Certainly, the millions paid by Turkey for the lobbying is not in vain: Obama did not, for the eighth time, refer to the Armenian Genocide as a “genocide” this year, breaking an electoral campaign promise he made in 2008. But as the lobbying occurs mostly behind closed doors, and since Turkey’s strategic importance does not need aerial stunts over Manhattan, the performance was meant for another audience: the people of Turkey.

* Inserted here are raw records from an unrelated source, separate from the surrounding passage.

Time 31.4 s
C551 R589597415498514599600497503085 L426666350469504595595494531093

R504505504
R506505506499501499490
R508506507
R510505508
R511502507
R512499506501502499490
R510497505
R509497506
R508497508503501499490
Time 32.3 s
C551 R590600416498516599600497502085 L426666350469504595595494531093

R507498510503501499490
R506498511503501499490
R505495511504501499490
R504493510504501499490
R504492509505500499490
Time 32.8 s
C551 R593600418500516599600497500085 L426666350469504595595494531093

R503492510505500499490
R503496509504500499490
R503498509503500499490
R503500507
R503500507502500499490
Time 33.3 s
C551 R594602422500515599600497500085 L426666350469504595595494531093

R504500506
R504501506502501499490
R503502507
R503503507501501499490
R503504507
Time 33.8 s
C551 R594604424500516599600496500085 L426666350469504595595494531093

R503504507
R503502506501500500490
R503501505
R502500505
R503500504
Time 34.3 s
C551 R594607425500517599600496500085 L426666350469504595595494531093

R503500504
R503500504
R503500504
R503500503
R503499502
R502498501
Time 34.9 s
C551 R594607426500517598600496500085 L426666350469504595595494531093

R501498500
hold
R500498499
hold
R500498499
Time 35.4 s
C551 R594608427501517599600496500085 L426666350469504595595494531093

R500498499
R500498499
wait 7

In stark contrast to non-existent U.S. coverage and the rather negative international coverage, the skywriting over NYC was reported with pride and joy on Turkish media. State news agency assigned a photographer to cover the scenes of skywriting and the dance troupe, which Turkish pro-government papers reported as “Turkish festival in New York,” while PR agencies from Istanbul, posing as foreign press, reported the events as the “Turkish-Armenian reconciliation.”

With increasing censorship at home and concerning paranoia abroad, Turkey wanted a moment of attention; but other than the Armenian descendants it upset, most New Yorkers seem to miss the point of scribbles in the clouds.